Para nosotros cristianos ha llegado el momento de reconocer el valor y la belleza de una vocación y de una misión vividas a fondo. Y ha llegado el momento de liberarnos de nuestros complejos de inferioridad respecto al mundo así llamado laico, para ser atrevidamente nosotros mismos, discípulos de Cristo. ¡Debemos reapropiarnos el significado de nuestra identidad y estar orgullosos de ella! Hace falta por tanto remontar hasta el Bautismo y al cometido que este sacramento tiene en la vida del cristiano. Como Juan Pablo II explica: «No es exagerado decir que toda la existencia del fiel laico tiene como objetivo el llevarlo a conocer la radical novedad cristiana que deriva del Bautismo, sacramento de la fe, con el fin de que pueda vivir sus compromisos bautismales según la vocación que ha recibido de Dios»[10]. He aquí el punto del que siempre hay que partir: el Bautismo y una verdadera y adecuada iniciación cristiana de los bautizados. Todo el patrimonio genético, por así decir, del cristiano se contiene en este sacramento. «Criatura nueva» (2Cor 5, 17), el bautizado tiene el deber de testimoniar en el mundo la novedad y la belleza de la vida recibida gratuitamente en Cristo. Las riquezas espirituales encerradas en el Bautismo son asombrosas y es nuestra misión tratar de vivirlas en plenitud. Ser santo no significa otra cosa. La santidad es sólo un «“alto grado” de la vida cristiana ordinaria»[11]. Ciertamente, vivir hasta el fondo la propia vocación cristiana no es fácil: requiere la capacidad de elecciones radicales y requiere a menudo el coraje de ir contracorriente y el empeño en una lucha permanente contra la mediocridad que siempre nos acecha. Pero merece la pena apostar por esta aventura espiritual que, única en su género, no decepciona. Ser cristiano significa ser portadores en el mundo de una energía divina asombrosa. No sin motivo, san León Magno exhortaba: «¡Reconoce, oh cristiano, tu dignidad!» (Sermo XXI, 3). No sin motivo, durante el Jubileo del apostolado de los laicos del año 2000 el Papa decía: «Si sois lo que debéis ser, es decir, si vivís el cristianismo sin componendas, podréis incendiar el mundo»[12]. No necesitamos otra cosa...

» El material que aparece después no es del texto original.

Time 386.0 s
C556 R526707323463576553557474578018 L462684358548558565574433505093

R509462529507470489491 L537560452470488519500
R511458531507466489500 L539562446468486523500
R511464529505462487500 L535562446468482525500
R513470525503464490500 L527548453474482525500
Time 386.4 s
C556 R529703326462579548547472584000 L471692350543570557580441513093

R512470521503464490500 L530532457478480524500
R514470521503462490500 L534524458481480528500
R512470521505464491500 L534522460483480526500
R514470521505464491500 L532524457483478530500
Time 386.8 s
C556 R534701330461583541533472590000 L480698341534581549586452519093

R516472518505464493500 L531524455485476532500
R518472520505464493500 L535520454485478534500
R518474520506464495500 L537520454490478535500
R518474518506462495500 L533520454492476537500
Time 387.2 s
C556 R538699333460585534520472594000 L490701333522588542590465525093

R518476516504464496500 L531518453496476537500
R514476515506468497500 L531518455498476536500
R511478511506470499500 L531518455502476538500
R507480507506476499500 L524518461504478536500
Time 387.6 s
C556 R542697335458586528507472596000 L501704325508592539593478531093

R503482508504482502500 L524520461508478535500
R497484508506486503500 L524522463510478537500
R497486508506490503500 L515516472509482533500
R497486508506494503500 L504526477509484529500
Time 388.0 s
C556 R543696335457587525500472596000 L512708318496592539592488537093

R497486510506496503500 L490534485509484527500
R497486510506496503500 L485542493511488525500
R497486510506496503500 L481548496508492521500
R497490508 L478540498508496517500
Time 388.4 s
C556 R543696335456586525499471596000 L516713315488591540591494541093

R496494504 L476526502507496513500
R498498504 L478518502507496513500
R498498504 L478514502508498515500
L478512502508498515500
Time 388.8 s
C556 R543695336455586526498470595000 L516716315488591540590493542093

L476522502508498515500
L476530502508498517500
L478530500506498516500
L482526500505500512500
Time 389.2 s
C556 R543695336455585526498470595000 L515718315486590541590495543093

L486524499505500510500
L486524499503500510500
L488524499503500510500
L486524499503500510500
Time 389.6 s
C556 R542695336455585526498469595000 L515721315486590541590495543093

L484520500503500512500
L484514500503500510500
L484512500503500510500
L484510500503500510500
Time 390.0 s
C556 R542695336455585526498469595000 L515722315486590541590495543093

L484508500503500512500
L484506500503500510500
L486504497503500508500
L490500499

3. Volvamos a nuestro retrato del cristiano laico. La segunda peculiaridad que debería caracterizarlo - estrechamente unida a la anterior es la audacia de una presencia visible e incisiva en la sociedad; la audacia de ser verdaderamente «levadura evangélica», «sal y luz» del mundo. En no pocos Países europeos, incluso en aquellos de antigua tradición cristiana, nosotros los cristianos estamos convirtiéndonos en una minoría. Pero un conocido escritor católico italiano advierte que no es este nuestro verdadero problema. Nuestro verdadero problema, dice Vittorio Messori, no es ser minoritarios sino haber llegado a ser marginales, irrelevantes. La sal en las comidas es minoritaria, pero da sabor; la levadura en la masa es minoritaria, pero hace fermentar. Por falta de coraje y por nuestra mediocridad, nosotros los cristianos llegamos a ser cada día más insignificantes e inútiles: una sal que ya no da sabor, una levadura que no fermenta, una luz apagada[13]. Cristo sigue diciendo a cada generación de cristianos, y por tanto también a la nuestra: « «Vosotros sois la sal de la tierra. Mas si la sal se desvirtúa, ¿con qué se la salará? [...] Vosotros sois la luz del mundo [...] Brille así vuestra luz delante de los hombres, para que vean vuestras buenas obras y glorifiquen a vuestro Padre que está en los cielos» (Mt 5, 13-16. Pero un conformismo seductor, dictado por la cultura dominante, nos ha domesticado y nos hemos vuelto sosos, apagados, invisibles. Hoy se podría incluso llegar a afirmar que esta irrelevancia es la condición sine qua non para que la sociedad soporte la presencia de los católicos en la vida pública y política. Así, el ejercicio de la tolerancia, principio portaestandarte del mundo “políticamente correcto”, está también regulado por pesos y medidas diferentes. A este propósito escribe el cardenal Joseph Ratzinger: «Pienso que podría llegarse a una situación en la que haga falta oponer resistencia; resistencia a una dictadura de tolerancia aparente que intenta poner fuera de juego el escándalo de la fe, liquidándolo como intolerante. Sale así a relucir la intolerancia de los “tolerantes”. Pero la fe no busca el conflicto, busca un espacio de libertad y de tolerancia recíproca»[14].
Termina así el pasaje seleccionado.